In sum, we do not, as stated heretofore, believe our proper function to include deciding on the merits at this point. Further, the question before us today is not whether we believe that one side might have such possibilities of eventually prevailing on the merits as to make us loathe, were we they, to compromise our arguments; as long as no party’s position is clearly correct, the true inquiry at this stage is as to whether this stipulation is reasonable for all points of view. As detailed above, we believe that the questions here are close ones and the rights to recovery less than clear (in fact, as discussed, there are serious drawbacks to the arguments advanced by all parties), and the compromise is a workable one.3 We will not, presented with a reasonable solution to this matter, even attempt to substitute our discretion for that exercised by the *724parties here; instead, we will simply approve the proposal subject to the modification that this court will maintain jurisdiction of the cause and of the parties so as to assure compliance with its terms.

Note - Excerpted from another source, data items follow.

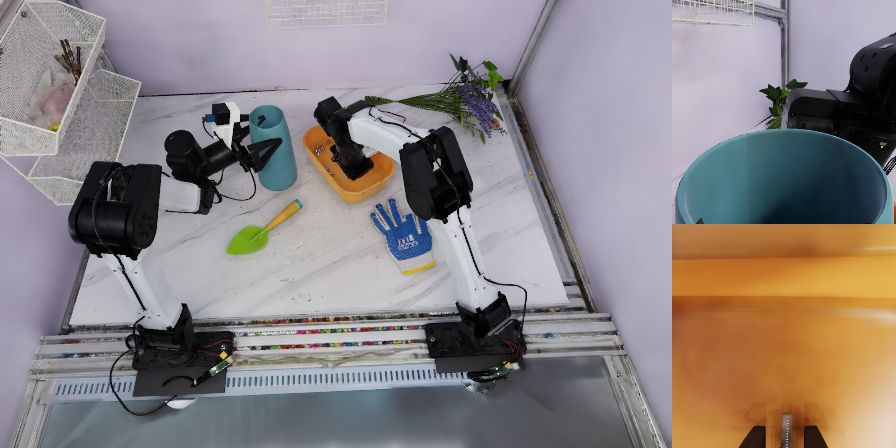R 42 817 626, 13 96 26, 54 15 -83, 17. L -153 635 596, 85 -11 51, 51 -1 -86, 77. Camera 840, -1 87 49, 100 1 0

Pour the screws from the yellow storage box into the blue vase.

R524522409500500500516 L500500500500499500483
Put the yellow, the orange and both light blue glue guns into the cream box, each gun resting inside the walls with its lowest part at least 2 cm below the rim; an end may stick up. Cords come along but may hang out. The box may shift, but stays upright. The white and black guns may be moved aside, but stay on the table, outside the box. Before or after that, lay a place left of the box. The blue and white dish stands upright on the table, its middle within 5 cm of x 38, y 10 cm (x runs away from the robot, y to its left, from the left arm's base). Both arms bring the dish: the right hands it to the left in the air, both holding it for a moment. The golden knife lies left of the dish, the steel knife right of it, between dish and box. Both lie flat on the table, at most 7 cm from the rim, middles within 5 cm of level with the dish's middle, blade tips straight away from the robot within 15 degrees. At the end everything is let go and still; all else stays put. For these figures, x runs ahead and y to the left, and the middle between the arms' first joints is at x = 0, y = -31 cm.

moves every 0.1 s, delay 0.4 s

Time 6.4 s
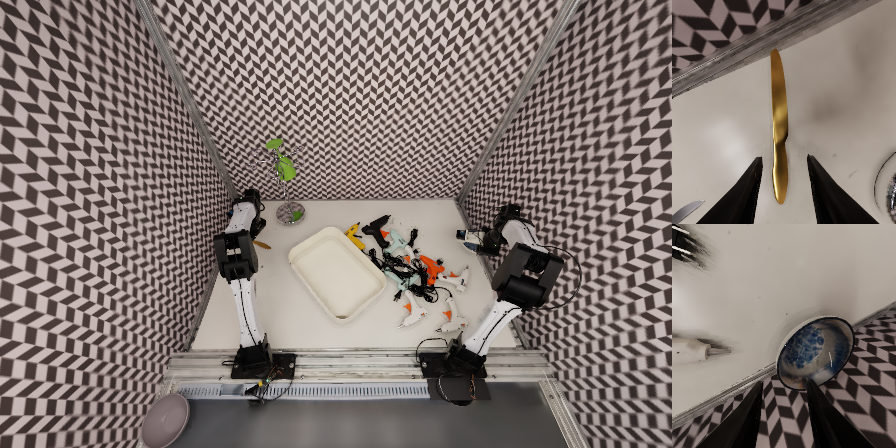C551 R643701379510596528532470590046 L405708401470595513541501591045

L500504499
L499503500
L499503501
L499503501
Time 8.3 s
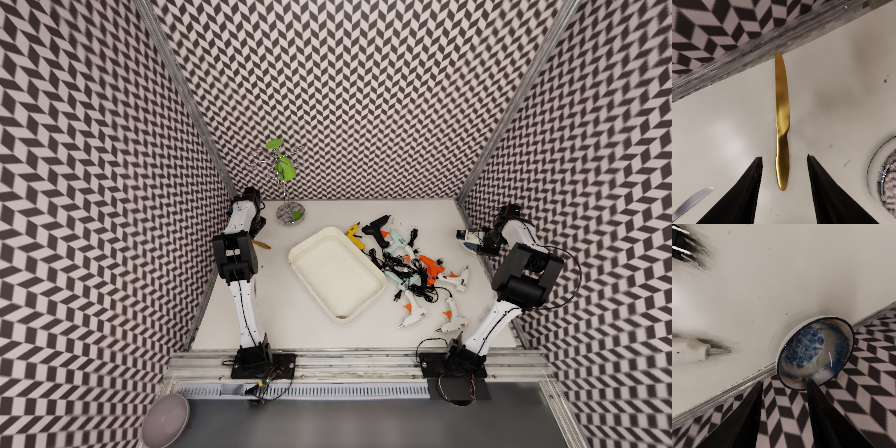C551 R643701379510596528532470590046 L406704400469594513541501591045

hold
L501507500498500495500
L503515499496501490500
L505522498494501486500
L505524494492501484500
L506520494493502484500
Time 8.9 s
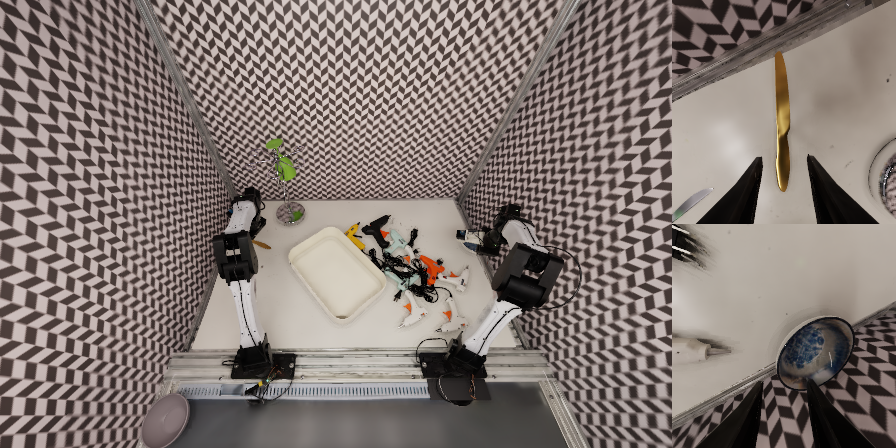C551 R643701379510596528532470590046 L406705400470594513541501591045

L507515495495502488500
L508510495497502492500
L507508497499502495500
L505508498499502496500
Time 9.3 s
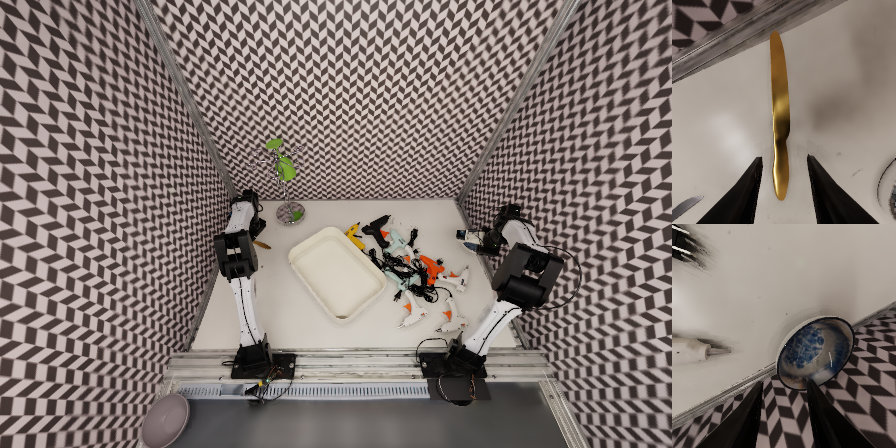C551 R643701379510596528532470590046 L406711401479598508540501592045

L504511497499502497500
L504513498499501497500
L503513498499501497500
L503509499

Paragraph 4 of the proposed form of order would have the complaint dismissed. If this court is to approve the stipulation, that provision must be amended to read:

“4. That this court shall retain jurisdiction of the cause to assure compliance with the foregoing Stipulation.”

CONCLUSIONS OF LAW

1. The stipulation proposed by and between the parties here, in compromise of this controversy, will benefit all litigants and is born of the fact that no arguments of any litigant are so clearly meritorious as to be dispositive of the matter.

2. The compromise is a reasonable one and should, under these circumstances, be approved by the court.

DECREE

And now, April 7, 1976, upon the request and with the agreement of all counsel, and for the reasons stated by counsel in their common agreement dated March 22, 1976, it is hereby ordered and decreed that:

1. The persons represented by plaintiff shall immediately be certified and given permanent appointments to the position of unskilled laborer in the municipal civil service.

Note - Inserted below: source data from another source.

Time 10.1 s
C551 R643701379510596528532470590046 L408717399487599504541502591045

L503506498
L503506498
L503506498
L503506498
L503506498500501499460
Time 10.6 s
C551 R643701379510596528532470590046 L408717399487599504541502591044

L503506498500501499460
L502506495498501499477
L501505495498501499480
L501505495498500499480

2. That upon appointment as above directed, defendants shall declare the eligible list compiled as a result of the lottery conducted by the American Ar*725bitration Association to be the official eligible list, for a period of at least two years from the date of this decree, for the position of unskilled laborer and, thereafter, all certifications and appointments to the position of unskilled laborer, whether permanent, provisional or otherwise, including any new appointment necessary to replace a person appointed under the provisions of paragraph 1 above, shall be made from the said official eligible list and in the order established by the lottery drawing, subject only to statutorily-mandated veterans’ preference.

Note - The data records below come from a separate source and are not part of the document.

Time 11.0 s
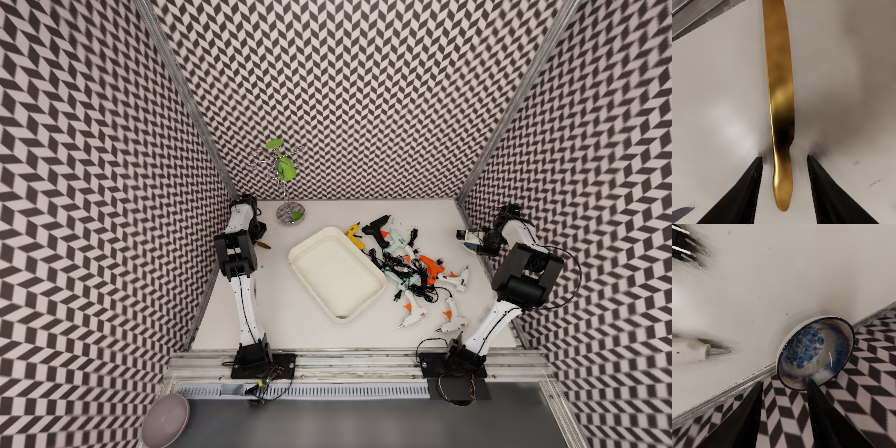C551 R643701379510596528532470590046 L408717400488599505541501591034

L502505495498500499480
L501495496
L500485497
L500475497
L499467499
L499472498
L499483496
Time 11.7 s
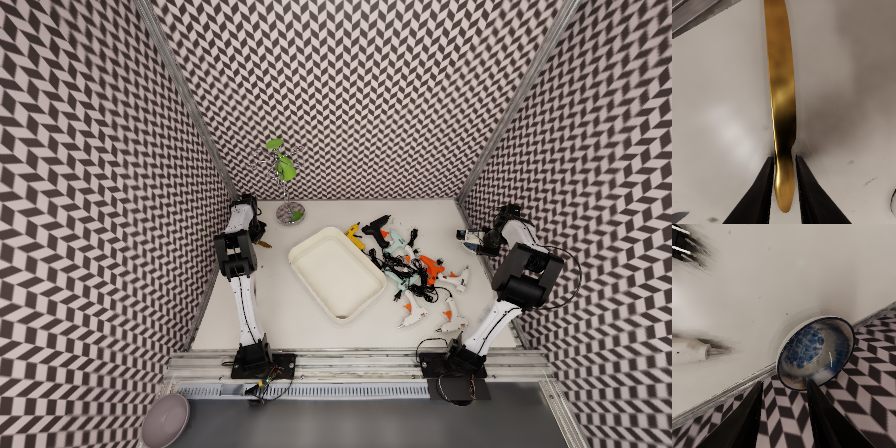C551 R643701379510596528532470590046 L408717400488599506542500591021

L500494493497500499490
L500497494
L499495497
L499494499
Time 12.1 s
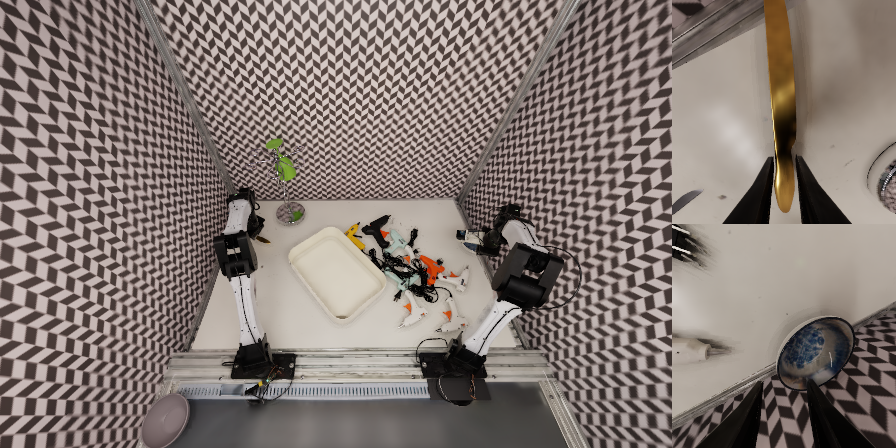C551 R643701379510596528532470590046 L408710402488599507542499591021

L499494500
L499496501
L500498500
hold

3. That during the two years next following the date hereof, the number of unskilled laborer positions in the municipal civil service shall not be reduced below 318 positions and there shall at all times be at least 318 filled positions.

4. That this court shall retain jurisdiction of the cause to assure compliance with the foregoing stipulation.

. Hereinafter the present “provisional” or “temporary” unskilled laborers of the City of Philadelphia who brought this suit through their collective bargaining representative, the American Federation of State, County and Municipal Employees, AFL-CIO, District Council 33, will be referred to as “plaintiffs.” The party defendants will be referred to collectively as “the city.” The applicants for permanent unskilled laborer positions with the city, whose names appear on the present “lottery fist” and on whose behalf David Marion, Esq., has been appointed trustee by this court, will be referred to as “those represented by the trustee.”

. The civil service regulations will hereinafter be cited as “Reg,__”

. We must also add that the ambiguities in the relative positions of the parties on the merits are, in large part, generated by a lack of consistency and clarity in the language of the civil service regulations, making for unnecessary difficulty in the interpretation thereof. We can only hope that this imprecise wording of the regulations will be remedied, if possible, so as to avoid future disputes such as that which has arisen here.